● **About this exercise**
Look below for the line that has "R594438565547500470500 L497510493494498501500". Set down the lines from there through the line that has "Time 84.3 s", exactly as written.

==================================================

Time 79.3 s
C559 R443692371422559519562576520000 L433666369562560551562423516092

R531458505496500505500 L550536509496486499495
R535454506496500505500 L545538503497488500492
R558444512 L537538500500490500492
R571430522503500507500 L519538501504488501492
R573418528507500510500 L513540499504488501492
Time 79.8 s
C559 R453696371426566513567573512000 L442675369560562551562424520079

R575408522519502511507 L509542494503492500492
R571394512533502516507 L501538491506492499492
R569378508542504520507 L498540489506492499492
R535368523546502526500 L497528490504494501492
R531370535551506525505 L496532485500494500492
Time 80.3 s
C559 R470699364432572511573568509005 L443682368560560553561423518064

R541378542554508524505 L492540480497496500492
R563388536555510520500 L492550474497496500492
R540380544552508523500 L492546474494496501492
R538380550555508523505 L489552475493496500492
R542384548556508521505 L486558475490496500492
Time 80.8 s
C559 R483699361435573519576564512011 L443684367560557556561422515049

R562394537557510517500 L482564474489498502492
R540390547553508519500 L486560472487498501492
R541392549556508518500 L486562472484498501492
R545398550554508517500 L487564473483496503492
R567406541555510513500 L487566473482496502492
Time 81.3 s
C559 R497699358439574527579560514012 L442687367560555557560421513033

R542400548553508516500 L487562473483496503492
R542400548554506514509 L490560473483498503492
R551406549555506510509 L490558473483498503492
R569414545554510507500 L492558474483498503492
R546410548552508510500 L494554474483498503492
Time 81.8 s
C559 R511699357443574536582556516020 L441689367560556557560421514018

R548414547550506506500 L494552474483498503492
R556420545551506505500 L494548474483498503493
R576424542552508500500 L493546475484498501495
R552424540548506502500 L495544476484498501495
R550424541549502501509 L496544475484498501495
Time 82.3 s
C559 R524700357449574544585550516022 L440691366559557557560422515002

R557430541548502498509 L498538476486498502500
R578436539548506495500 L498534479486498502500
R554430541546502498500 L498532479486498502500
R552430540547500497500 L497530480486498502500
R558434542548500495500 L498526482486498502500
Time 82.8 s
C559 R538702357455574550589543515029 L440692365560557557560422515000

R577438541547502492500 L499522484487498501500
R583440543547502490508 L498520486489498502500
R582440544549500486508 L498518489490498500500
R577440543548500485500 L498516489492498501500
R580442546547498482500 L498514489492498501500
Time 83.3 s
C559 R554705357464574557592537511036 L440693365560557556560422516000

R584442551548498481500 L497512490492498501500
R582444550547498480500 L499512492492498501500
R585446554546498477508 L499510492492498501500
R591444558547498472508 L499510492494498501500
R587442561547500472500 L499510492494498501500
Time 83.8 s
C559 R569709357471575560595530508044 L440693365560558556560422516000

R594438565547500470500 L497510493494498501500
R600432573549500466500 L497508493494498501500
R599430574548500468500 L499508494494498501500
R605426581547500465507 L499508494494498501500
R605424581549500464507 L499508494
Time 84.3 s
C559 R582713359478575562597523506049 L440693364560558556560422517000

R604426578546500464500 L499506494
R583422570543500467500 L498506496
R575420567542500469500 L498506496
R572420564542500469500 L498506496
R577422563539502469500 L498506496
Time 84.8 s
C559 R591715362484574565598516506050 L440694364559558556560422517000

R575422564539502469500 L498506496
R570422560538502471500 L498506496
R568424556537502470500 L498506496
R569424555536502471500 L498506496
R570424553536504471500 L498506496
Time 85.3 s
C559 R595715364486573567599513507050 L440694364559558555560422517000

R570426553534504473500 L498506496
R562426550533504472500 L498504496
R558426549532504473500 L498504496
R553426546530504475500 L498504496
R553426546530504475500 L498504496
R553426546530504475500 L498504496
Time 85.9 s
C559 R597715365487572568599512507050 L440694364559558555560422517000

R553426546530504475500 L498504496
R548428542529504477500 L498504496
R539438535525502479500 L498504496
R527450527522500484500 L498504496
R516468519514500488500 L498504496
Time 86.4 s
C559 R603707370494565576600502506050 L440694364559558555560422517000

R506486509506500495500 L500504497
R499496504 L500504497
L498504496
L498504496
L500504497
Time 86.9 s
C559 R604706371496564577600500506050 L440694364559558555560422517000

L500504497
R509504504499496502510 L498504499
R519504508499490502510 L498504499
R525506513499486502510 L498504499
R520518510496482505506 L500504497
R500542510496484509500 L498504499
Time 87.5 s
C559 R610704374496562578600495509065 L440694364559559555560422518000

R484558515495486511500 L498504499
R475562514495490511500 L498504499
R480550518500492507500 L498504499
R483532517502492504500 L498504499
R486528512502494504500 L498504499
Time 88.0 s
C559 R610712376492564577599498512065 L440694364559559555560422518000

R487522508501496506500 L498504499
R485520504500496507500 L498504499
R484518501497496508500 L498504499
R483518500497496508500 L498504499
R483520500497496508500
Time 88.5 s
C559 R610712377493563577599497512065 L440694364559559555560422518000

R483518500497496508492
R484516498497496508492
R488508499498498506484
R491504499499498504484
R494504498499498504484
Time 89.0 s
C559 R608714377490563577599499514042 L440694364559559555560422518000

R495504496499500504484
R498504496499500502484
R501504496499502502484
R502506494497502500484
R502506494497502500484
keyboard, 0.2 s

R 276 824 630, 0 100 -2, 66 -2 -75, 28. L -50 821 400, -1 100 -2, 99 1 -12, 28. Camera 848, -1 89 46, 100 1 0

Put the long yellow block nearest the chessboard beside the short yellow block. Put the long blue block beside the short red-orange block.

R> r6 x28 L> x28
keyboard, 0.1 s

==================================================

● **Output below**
R594438565547500470500 L497510493494498501500
R600432573549500466500 L497508493494498501500
R599430574548500468500 L499508494494498501500
R605426581547500465507 L499508494494498501500
R605424581549500464507 L499508494
Time 84.3 s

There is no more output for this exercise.